右腕以外の感覚が途切れ、勝手に動く体と視界から意識を逸らして理力による物質干渉に集中する。理力と言う恵まれた能力を使いこなすには日々の鍛錬が重要で、今や移動中に老朽化した大型二輪車の機嫌をとるのに活用している。
理力で熱源の分子振動だけを取り除いてやり、熱くなった右手を冷ましながらハンドルの握り手を掴む。俺の鍛錬に付き合うユイヅキも慣れているので、一々伝えなくても操作神経の切り替えは円滑だ。

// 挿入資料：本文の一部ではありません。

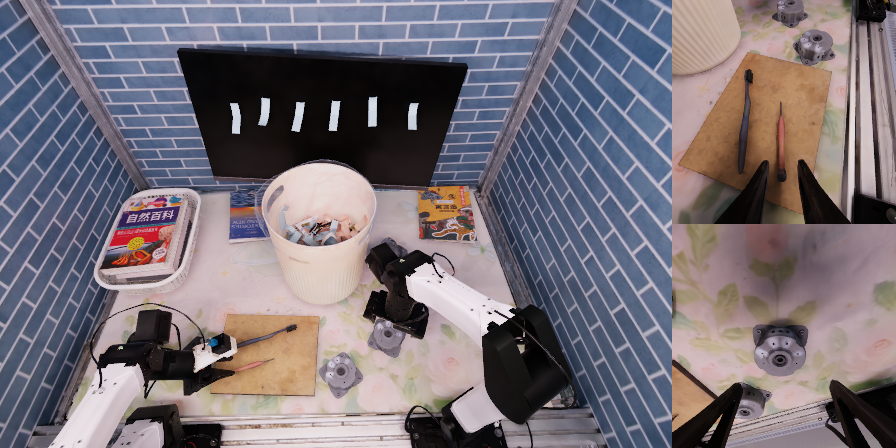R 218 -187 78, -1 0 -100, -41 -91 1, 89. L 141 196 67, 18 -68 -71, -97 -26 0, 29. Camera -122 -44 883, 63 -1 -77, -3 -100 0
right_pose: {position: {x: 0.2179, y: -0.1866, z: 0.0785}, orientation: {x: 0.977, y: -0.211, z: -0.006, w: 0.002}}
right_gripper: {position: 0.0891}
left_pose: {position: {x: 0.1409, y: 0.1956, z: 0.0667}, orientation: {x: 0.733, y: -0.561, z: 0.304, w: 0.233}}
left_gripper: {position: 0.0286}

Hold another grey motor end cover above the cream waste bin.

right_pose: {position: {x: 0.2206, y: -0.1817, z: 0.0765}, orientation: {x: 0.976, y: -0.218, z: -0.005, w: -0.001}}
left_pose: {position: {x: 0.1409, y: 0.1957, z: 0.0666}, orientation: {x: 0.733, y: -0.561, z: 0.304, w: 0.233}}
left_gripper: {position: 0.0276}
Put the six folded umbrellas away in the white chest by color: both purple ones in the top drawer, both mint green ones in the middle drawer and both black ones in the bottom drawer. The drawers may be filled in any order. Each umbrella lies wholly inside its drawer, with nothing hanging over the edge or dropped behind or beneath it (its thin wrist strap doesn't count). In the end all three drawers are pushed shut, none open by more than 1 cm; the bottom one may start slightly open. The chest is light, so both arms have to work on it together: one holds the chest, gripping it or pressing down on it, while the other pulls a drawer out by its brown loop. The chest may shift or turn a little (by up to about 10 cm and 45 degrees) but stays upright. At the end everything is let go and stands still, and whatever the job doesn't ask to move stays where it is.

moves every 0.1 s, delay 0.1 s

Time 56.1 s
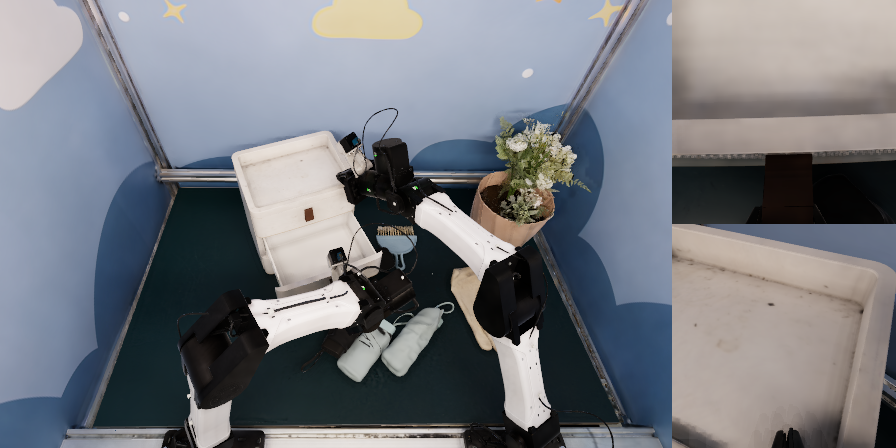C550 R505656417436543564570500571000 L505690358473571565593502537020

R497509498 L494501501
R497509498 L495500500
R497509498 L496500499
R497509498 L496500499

(もう急ぐ必要もないから噴かすのは程ほどにしとけ。それより温度計の針は正常値かユイヅキ?)
俺の意図が伝わり視界が拡大された状態でハンドルの中心へと自動で定まる。速度計や機関回転数と電圧を含めた温度計は正常値に戻っていて、俺は左手の熱さが我慢出来なくなり冷却作業を終えた。
【イクサム、そろそろ体を戻しますよ。近くにオルケイラの巣が在るので山道から山を登る迂回路を通りましょう。】
俺は体の自由が戻って直、視界内に表示された分岐点の位置を確認する。右側は崖で百メートル以上下に川が流れているが、丁度この川が対岸の岩山に在る面倒な魔獣の巣との境界線になっているらしい。

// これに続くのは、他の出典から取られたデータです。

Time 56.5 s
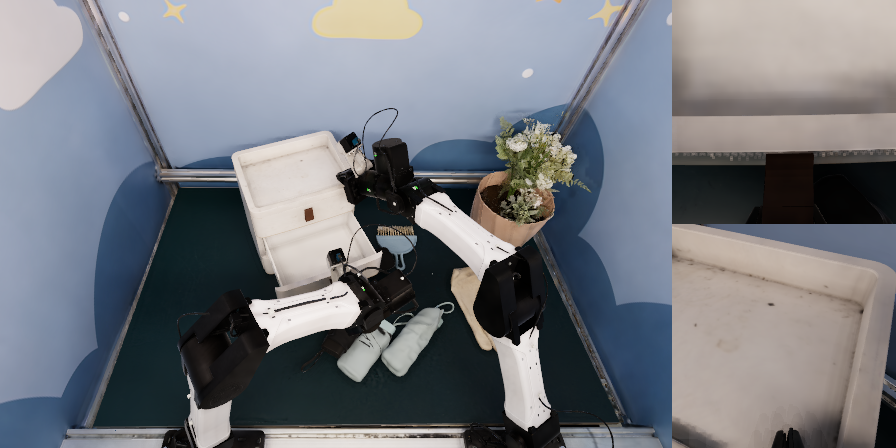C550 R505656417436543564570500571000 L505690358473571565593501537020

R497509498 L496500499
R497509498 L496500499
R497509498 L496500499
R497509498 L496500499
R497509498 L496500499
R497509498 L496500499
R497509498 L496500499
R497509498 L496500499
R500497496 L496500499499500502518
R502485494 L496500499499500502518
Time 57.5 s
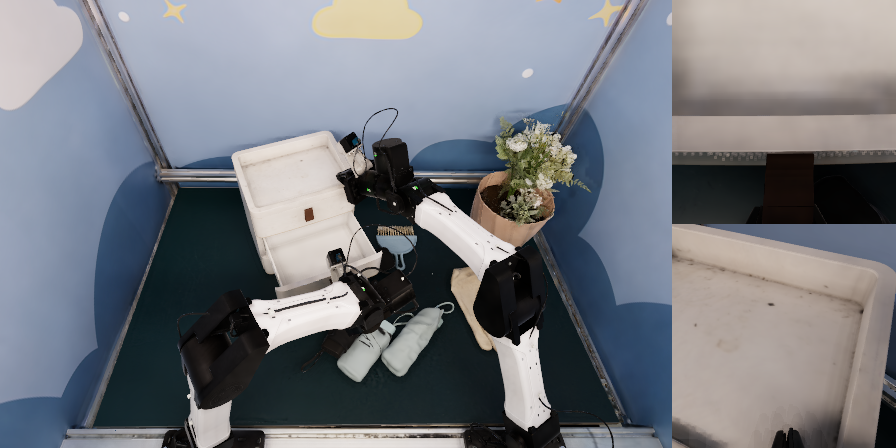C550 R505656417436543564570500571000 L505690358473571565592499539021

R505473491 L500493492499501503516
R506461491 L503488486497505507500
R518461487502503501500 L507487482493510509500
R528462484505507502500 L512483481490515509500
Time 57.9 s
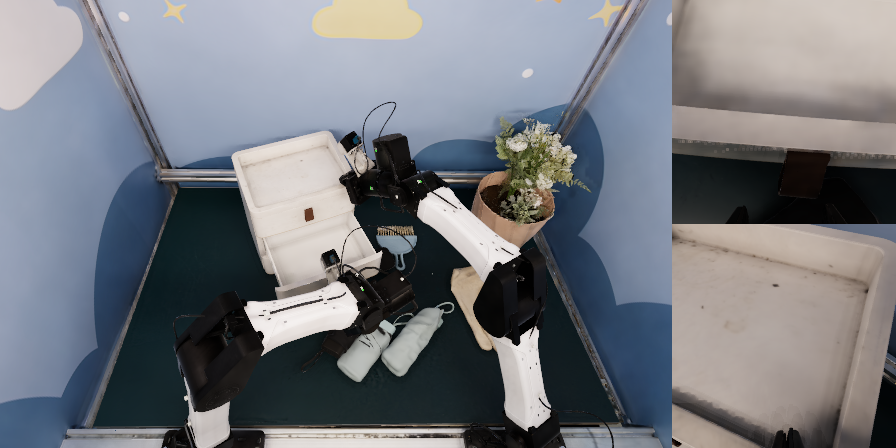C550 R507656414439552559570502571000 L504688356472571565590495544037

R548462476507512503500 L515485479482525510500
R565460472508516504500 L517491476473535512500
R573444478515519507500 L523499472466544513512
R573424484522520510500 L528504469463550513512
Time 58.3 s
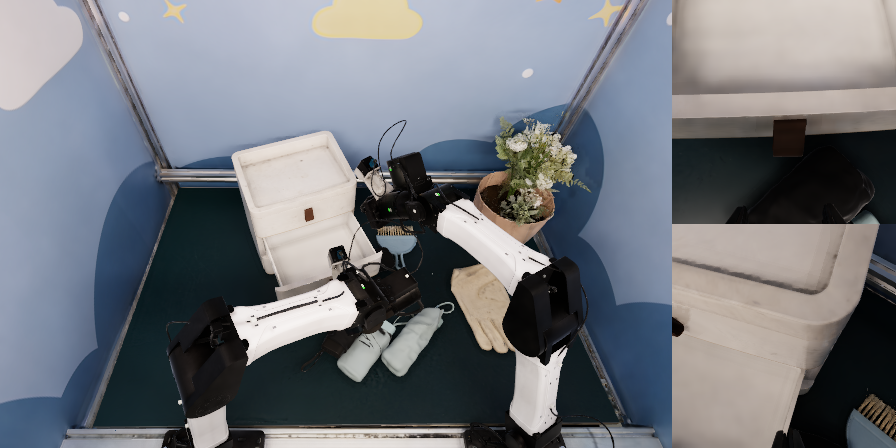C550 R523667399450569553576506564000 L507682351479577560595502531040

崖沿いの道から山肌を一部切り開いて通された山道の道に入る。緩やかな坂道のおかげで再び冷却液が加熱する事も無く、山越え経路として視界内に表示されたクロマへの黄色い誘導線と数字が白く変わった。
【行き先は旧鉱山街クロマ。所要距離六・八キロ。同時間は十五分三十秒ほどです。】
ユイヅキの調子はいつも良い。俺から供給された魔素は暑い環境でも劣化しないらしく、余裕さえあれば俺と世間話をして時間を潰したりもする。
俺は急ぐ事もせず削られた山肌に沿って峠道を進み、長い下り坂を慣性で疾走して山を越えた。山を越えると数キロ四方に広がる平野部に出たが、目的地が在る盆地方向の平野を進まず、山沿いの岩が転がる崖伝いを北上する。

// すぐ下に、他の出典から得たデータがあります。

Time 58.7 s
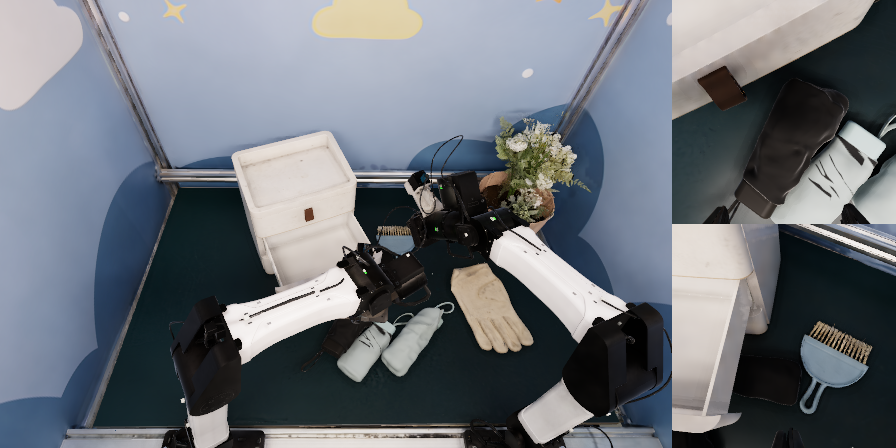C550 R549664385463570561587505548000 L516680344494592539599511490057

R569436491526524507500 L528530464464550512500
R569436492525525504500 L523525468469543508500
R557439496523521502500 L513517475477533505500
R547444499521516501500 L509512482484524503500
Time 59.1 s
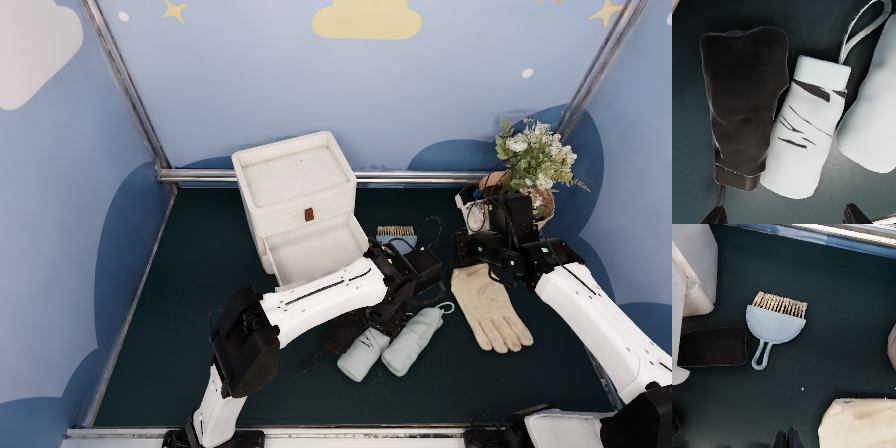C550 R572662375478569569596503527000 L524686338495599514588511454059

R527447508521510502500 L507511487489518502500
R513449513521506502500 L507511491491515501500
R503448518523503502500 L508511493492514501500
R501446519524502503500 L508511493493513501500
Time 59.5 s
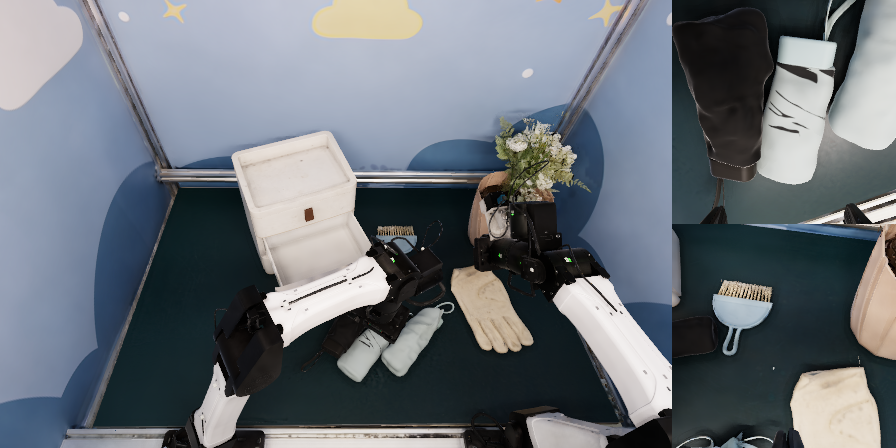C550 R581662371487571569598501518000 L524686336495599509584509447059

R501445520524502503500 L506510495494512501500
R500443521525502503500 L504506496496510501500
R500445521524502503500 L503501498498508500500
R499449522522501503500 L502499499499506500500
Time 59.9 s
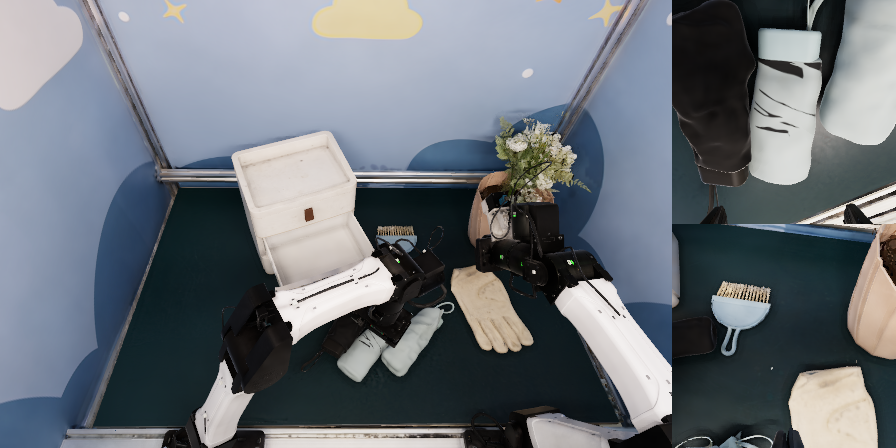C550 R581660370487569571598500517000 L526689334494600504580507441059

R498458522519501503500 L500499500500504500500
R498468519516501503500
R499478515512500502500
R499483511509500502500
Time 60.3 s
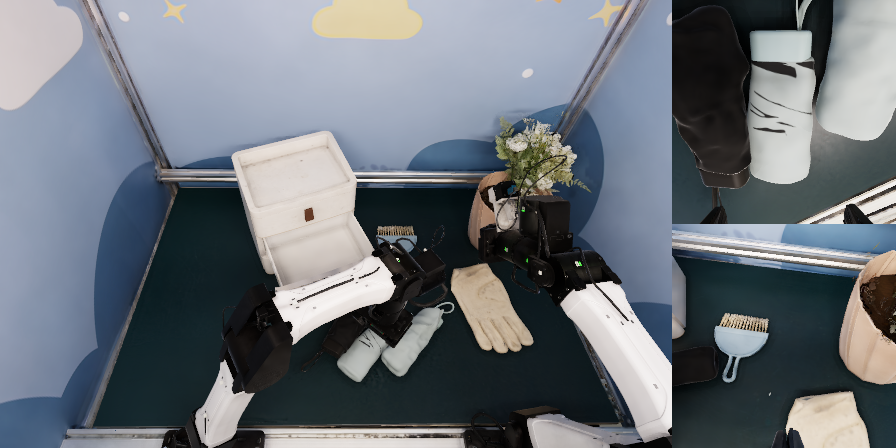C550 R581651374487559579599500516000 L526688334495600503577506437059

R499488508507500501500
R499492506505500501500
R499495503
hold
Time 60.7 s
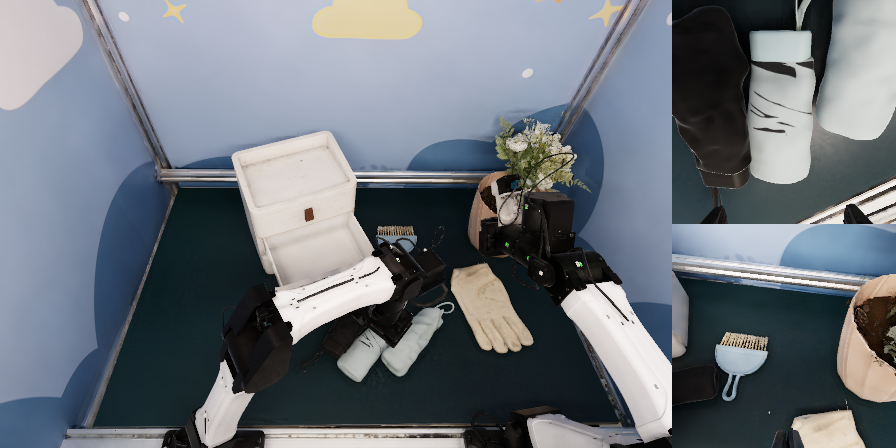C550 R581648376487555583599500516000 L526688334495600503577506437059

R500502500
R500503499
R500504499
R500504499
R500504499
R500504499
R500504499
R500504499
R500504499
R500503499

荒野には整備された道路以外に道は少ない。殆どが古い時代に鉱脈を探す為に邪魔な岩を除去し山を削った採掘跡ばかり。先ほどまで通っていた断崖沿いの道は古い時代の交易路だったらしく比較的平らな状態だったが、平野部の雑草や小岩が散らばっている場所でも陥没するほど脆い場所が在ったりする。
そんな誰も寄り付かない土地柄か、一度魔獣が住み着けばなかなか駆除されず放置されている。おかげで俺は一月近くの間誰にも邪魔される事は無く、思う存分生体核の収集に専念できた。
特に巣穴に何度も入り群がるオルケイヤを理力の衝撃波や即席魔導砲で殲滅するのは痛快で、顔に笑みが貼り付きそうなくらい大量の魔石を手にした時は今でも如実に思い出せる。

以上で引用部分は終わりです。